The number of moving parts in the spending negotiations put Republicans on a bumpy path just as Mr. Trump heads toward his 100th day in office. The milestone creates pressure for Mr. Trump to show he is able to rack up legislative wins, but also coincides with the potential for a government shutdown at a time when Republicans control all the levers of power.
Congressional Republicans are hoping to stave off that worst-case scenario, which would reflect on their abilities to run the government, and are searching for a way forward that minimizes tensions.
“The broad consensus is we need to avoid a government shutdown—we’re sent here to keep the government open,” said Rep. Luke Messer of Indiana, a member of House GOP leadership. “This in a lot of ways for the new Republican governing coalition is our first opportunity to show we can govern.”
The “cost-sharing” payments to insurers are the subject of litigation initiated in 2014 by the Republican-led House of Representatives against the government. The House argues that the then-Obama administration was making the payments without authorization, a position that has been backed by a federal judge.
The Trump administration hasn’t blocked the payments to date, but in an interview with The Wall Street Journal last week, Mr.

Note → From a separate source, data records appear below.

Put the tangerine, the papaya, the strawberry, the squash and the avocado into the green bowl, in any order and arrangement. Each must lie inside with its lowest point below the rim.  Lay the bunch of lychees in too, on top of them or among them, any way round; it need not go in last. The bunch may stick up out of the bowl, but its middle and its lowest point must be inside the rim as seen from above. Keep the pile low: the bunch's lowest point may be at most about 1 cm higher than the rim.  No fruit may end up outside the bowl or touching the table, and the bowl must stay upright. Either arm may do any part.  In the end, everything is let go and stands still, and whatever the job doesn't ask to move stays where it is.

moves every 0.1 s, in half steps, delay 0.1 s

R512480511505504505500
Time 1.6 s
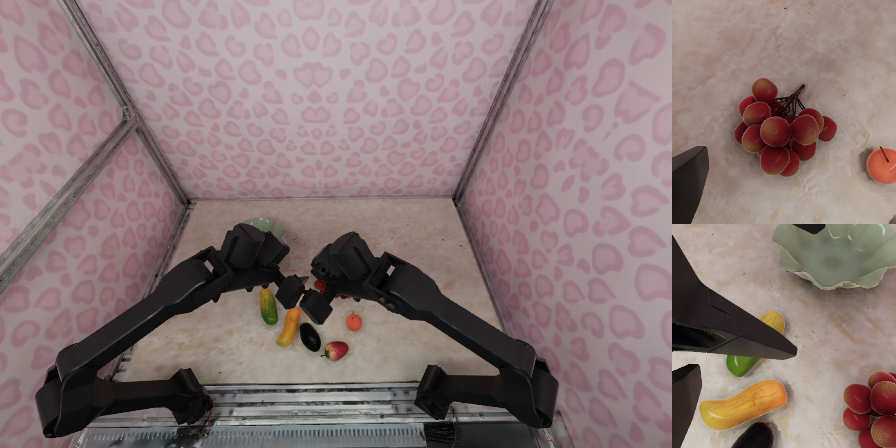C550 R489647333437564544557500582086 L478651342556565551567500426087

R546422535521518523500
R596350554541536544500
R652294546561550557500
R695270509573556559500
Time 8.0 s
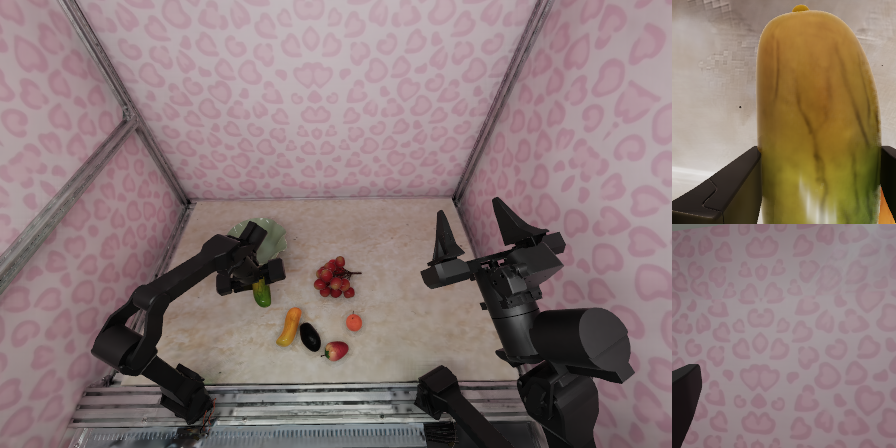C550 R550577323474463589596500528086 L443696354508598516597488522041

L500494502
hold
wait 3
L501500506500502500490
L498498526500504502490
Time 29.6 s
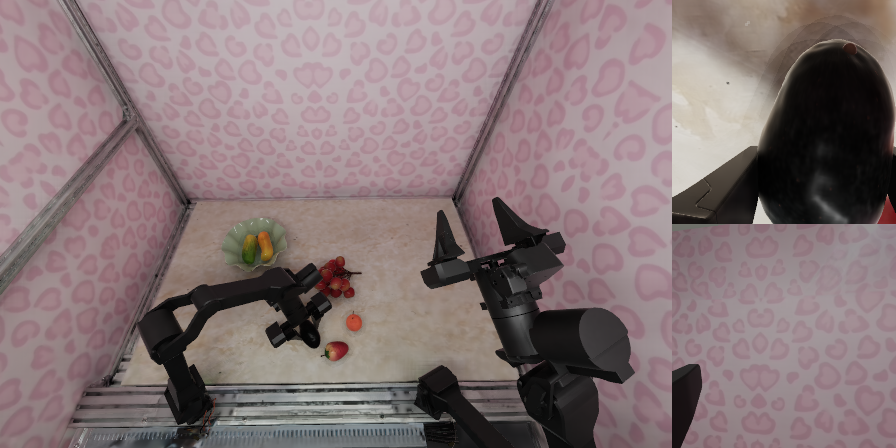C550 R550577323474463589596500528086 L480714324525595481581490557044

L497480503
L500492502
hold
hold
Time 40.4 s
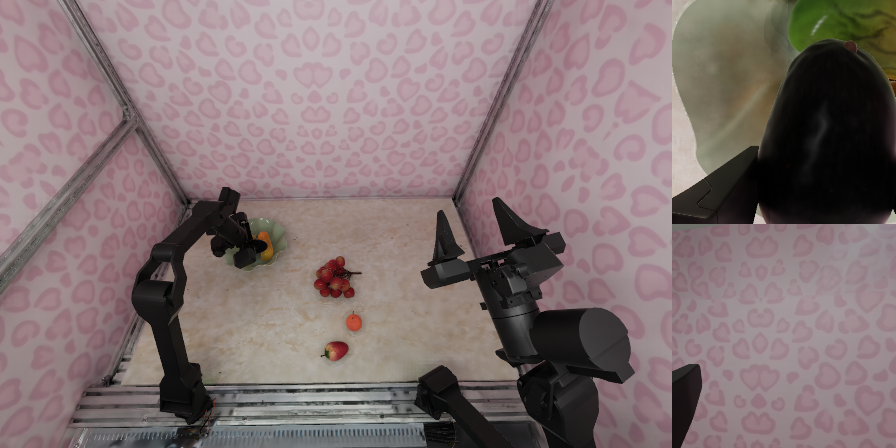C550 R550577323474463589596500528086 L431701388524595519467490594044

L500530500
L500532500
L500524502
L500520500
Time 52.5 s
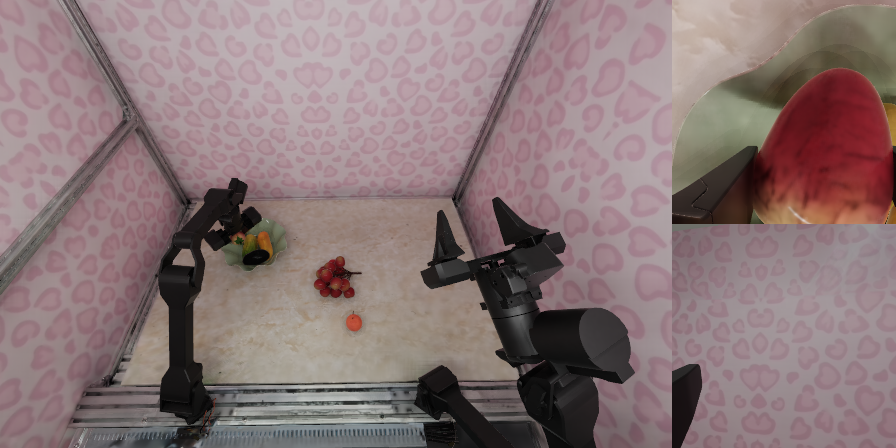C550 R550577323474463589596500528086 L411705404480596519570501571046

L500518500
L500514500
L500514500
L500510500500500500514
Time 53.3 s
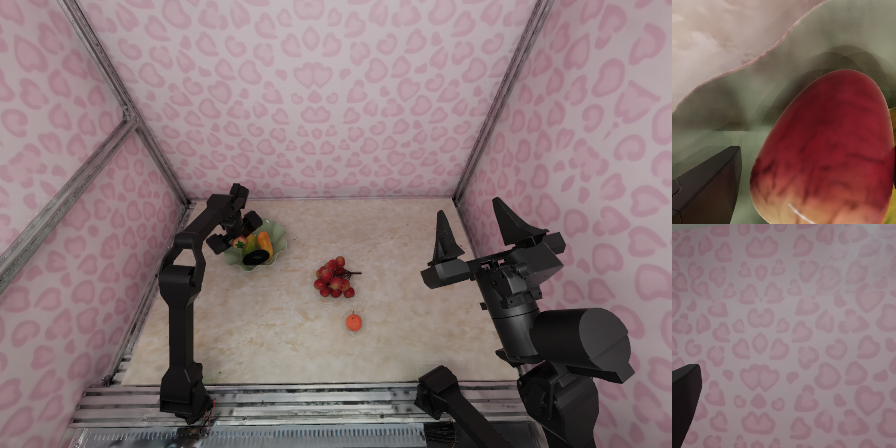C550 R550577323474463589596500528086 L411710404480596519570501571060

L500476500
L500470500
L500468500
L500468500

Trump raised the prospect of doing so in the future.
An abrupt withdrawal of the payments would pose an immediate threat to the already-fragile insurance markets, potentially triggering the collapse of health plans midyear. Health plans have said that uncertainty over the payments’ future is also a factor as they mull whether to sell coverage in 2018, a decision which they have only a few more weeks to finalize.
A centrist GOP lawmaker, Rep. Tom MacArthur of New Jersey, had reignited the simmering debate over Republicans’ health-care ambitions Thursday with a proposal seeking to unite at-odds conservative and centrist lawmakers after GOP leaders were forced to pull a health-care bill from the floor at the 11th hour last month because it lacked enough Republican votes to pass.

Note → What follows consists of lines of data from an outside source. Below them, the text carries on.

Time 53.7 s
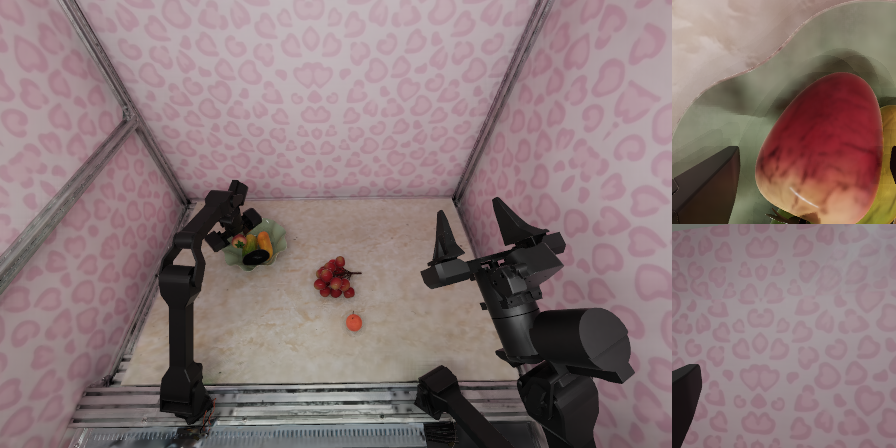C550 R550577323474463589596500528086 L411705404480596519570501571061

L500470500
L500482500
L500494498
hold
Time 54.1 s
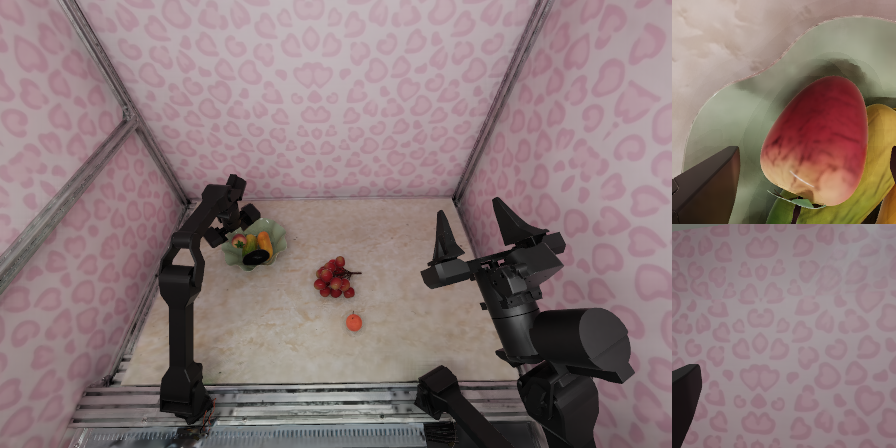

Mr. MacArthur’s proposal would allow states to waive some insurance requirements established by the 2010 health law, popularly known as Obamacare, if the states could argue that it would enable them to lower the cost of premiums or insure more people. States could relax requirements that set which benefits health plans must cover, as well as allow insurers to charge higher premiums to people with riskier medical records.
He said he had been discussing his idea with Vice President Mike Pence, White House chief of staff Reince Priebus and other top administration officials, and that legislative text of his measure would be available by week’s end.

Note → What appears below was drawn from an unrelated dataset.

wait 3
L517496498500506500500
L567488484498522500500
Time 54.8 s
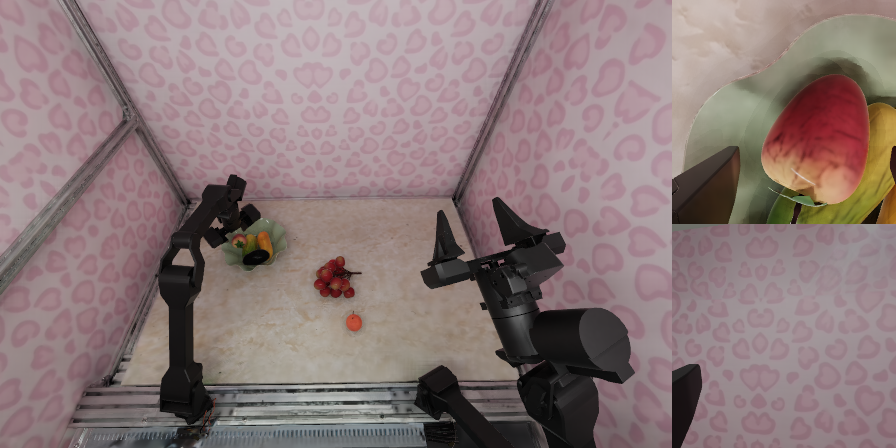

“This is just my effort to try to bridge this divide and I think it’s getting some traction,” Mr. MacArthur said in an interview Thursday. “We’ll gain some [votes], we may lose a few, but I think on balance it gets us over the threshold and allows the bill to move forward,” he said.
But GOP leadership aides said that with lawmakers scattered around the country as the two-week congressional recess draws to a close, it was impossible to tell whether the MacArthur proposal moved them any closer to drawing the 216 House votes needed to pass the legislation.
Aides to lawmakers in the Tuesday Group, a faction of centrist House Republicans that includes Mr. MacArthur, said Thursday that Mr. MacArthur’s proposal didn’t reflect a consensus of the group.
“I have very serious concerns,” about the amendment, said Rep. Charlie Dent (R., Pa.), a co-chairman of the group, who is opposed to the bill. “This amendment does nothing to change my position on the bill.”
One White House official said Thursday that party leaders would call a roll quickly when they were confident they had the votes, but that there was no fixed date in mind. Another White House official also said little had changed, and that there was no timetable for a vote ahead.